Note which model(s) found each issue.
-
Validate EACH finding
For every finding, actually look at the code and verify:
- Is this a real bug/issue? (check the code, don't just trust the claim)
- Is it a false positive? (model hallucinated or misunderstood)
- What file/line is affected? (verify it exists and matches)
-
Score by IMPACT, not consensus
Rate each validated issue by actual severity:
- 🔴 Critical: Breaks functionality, security issue, data loss
- 🟠 High: Real bugs, incorrect behavior, major guideline violations
- 🟡 Medium: Performance, maintainability, edge cases
- 🟢 Low: Style, minor improvements, nitpicks
Consensus count (both models) ≠ importance.
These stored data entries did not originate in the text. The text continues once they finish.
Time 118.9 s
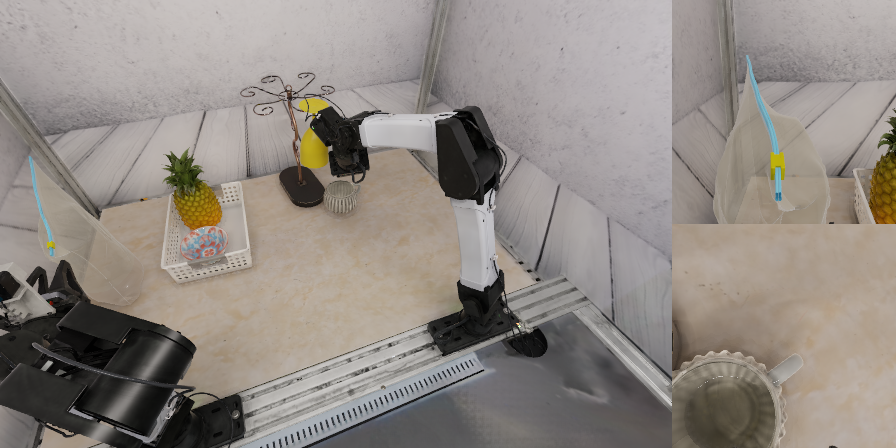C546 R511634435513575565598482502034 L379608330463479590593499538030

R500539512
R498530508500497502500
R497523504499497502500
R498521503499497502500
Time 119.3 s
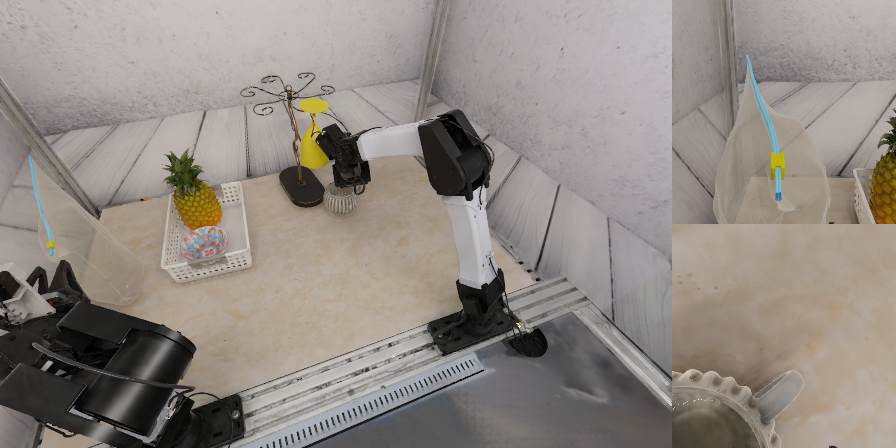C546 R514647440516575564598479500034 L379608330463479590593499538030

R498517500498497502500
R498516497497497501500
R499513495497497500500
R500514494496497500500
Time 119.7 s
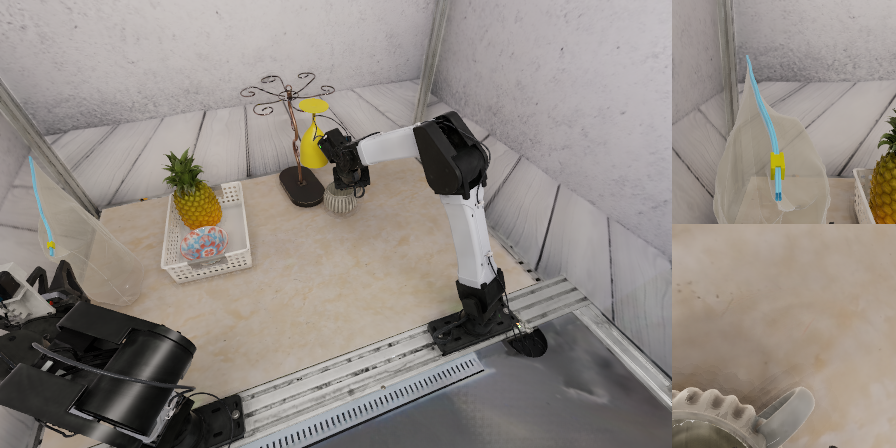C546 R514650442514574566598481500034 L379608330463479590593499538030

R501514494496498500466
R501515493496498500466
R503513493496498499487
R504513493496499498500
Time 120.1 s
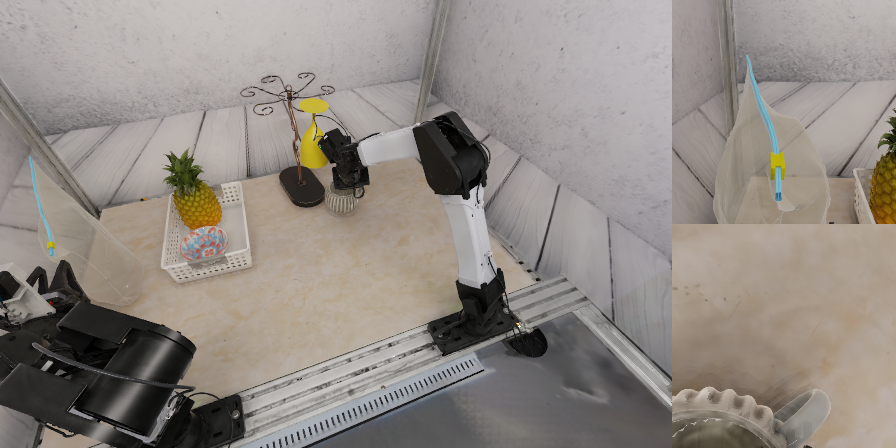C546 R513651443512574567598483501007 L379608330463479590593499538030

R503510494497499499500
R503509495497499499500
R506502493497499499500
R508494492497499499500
- Consensus often means "obvious issue any reviewer would catch"
- Unique findings may be subtle insights worth MORE attention, not less
-
Flag unique findings for extra scrutiny
When only one model found something:
- WHY did only one catch it? (deeper insight vs hallucination?)
- Validate more carefully - could be the most important find
- Could also be a false positive - verify against actual code
-
Check for gaps
What might BOTH models have missed?
- Complex state/timing issues (e.g., async race conditions)
- Claimed features that don't actually work (check PR description)
- Subtle logic errors in control flow
- Look at the PR description - are all claims implemented?
Phase 3: Synthesized Output
- Output format
# 🔍 Multi-Model PR Review: [PR title]
## Validated Issues
### 🔴 Critical
[Issues that must be fixed - functionality broken, security, etc.]
### 🟠 High Priority
[Real bugs, incorrect behavior - should fix before merge]
### 🟡 Medium Priority
[Performance, maintainability, edge cases - should discuss]
### 🟢 Low Priority
[Style, minor improvements - nice to have]
Each issue should include:
- **File**: path/to/file.ext#L10-L15
- **Status**: ✅ Confirmed | ⚠️ Needs verification | ❌ False positive
- **Found by**: Opus / Codex / PR feedback
- **Description**: What's wrong and why it matters
- **Suggestion**: How to fix (if applicable)
## ❌ False Positives Filtered
[List any findings that were wrong, with brief explanation]
## ⚠️ Potential Gaps
[Things all models may have missed - especially check PR description claims]
## 📊 Model Coverage
| Issue | Opus | Codex | PR | Status |
|-------|:----:|:-----:|:--:|--------|
| Issue 1 | ✅ | ✅ | - | ✅ Confirmed |
| Issue 2 | ❌ | ✅ | - | ✅ Confirmed |
| Issue 3 | ✅ | ❌ | - | ❌ False positive |
| Issue 4 | ❌ | ❌ | ✅ | ⚠️ Models missed! |
## Final Verdict
**[MERGE / FIX FIRST / NEEDS DISCUSSION]**
[Brief explanation of verdict]
Key Principles
- Validate, don't just synthesize - You are the senior reviewer, not a secretary
- Unique findings deserve MORE attention - They might be the deepest insights
- Consensus ≠ importance - Obvious issues get caught by all; critical bugs may be subtle
- Check what's missing - The worst bugs are the ones no one found
- Compare against PR description - Do claimed features actually work?